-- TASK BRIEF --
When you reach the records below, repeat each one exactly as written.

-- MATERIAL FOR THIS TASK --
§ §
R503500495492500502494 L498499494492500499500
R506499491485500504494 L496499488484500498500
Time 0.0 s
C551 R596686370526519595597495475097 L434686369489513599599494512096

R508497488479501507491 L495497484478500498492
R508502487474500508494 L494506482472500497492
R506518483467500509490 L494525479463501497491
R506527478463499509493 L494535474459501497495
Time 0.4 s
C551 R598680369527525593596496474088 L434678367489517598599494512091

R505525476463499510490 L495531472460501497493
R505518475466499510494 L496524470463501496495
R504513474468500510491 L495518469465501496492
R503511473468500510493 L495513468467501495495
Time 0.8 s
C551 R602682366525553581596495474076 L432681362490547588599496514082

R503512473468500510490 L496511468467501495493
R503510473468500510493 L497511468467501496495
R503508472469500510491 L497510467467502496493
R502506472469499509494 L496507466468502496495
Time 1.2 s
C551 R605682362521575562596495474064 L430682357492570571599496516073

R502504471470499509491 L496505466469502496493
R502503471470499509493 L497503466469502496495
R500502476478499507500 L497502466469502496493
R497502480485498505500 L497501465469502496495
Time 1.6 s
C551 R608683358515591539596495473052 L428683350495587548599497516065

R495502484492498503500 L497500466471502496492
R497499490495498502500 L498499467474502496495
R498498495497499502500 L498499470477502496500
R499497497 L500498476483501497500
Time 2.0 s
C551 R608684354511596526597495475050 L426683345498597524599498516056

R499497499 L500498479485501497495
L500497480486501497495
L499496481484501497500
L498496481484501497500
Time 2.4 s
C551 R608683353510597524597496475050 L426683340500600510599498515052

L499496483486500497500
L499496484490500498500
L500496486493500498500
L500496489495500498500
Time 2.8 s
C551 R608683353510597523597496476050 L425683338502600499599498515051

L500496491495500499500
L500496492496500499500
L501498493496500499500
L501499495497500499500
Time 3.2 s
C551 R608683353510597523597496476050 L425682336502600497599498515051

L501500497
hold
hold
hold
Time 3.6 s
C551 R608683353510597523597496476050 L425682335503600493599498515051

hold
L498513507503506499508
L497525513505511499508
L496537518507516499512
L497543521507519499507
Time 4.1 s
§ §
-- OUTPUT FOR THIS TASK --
R503500495492500502494 L498499494492500499500
R506499491485500504494 L496499488484500498500
Time 0.0 s
C551 R596686370526519595597495475097 L434686369489513599599494512096

R508497488479501507491 L495497484478500498492
R508502487474500508494 L494506482472500497492
R506518483467500509490 L494525479463501497491
R506527478463499509493 L494535474459501497495
Time 0.4 s
C551 R598680369527525593596496474088 L434678367489517598599494512091

R505525476463499510490 L495531472460501497493
R505518475466499510494 L496524470463501496495
R504513474468500510491 L495518469465501496492
R503511473468500510493 L495513468467501495495
Time 0.8 s
C551 R602682366525553581596495474076 L432681362490547588599496514082

R503512473468500510490 L496511468467501495493
R503510473468500510493 L497511468467501496495
R503508472469500510491 L497510467467502496493
R502506472469499509494 L496507466468502496495
Time 1.2 s
C551 R605682362521575562596495474064 L430682357492570571599496516073

R502504471470499509491 L496505466469502496493
R502503471470499509493 L497503466469502496495
R500502476478499507500 L497502466469502496493
R497502480485498505500 L497501465469502496495
Time 1.6 s
C551 R608683358515591539596495473052 L428683350495587548599497516065

R495502484492498503500 L497500466471502496492
R497499490495498502500 L498499467474502496495
R498498495497499502500 L498499470477502496500
R499497497 L500498476483501497500
Time 2.0 s
C551 R608684354511596526597495475050 L426683345498597524599498516056

R499497499 L500498479485501497495
L500497480486501497495
L499496481484501497500
L498496481484501497500
Time 2.4 s
C551 R608683353510597524597496475050 L426683340500600510599498515052

L499496483486500497500
L499496484490500498500
L500496486493500498500
L500496489495500498500
Time 2.8 s
C551 R608683353510597523597496476050 L425683338502600499599498515051

L500496491495500499500
L500496492496500499500
L501498493496500499500
L501499495497500499500
Time 3.2 s
C551 R608683353510597523597496476050 L425682336502600497599498515051

L501500497
hold
hold
hold
Time 3.6 s
C551 R608683353510597523597496476050 L425682335503600493599498515051

hold
L498513507503506499508
L497525513505511499508
L496537518507516499512
L497543521507519499507
Time 4.1 s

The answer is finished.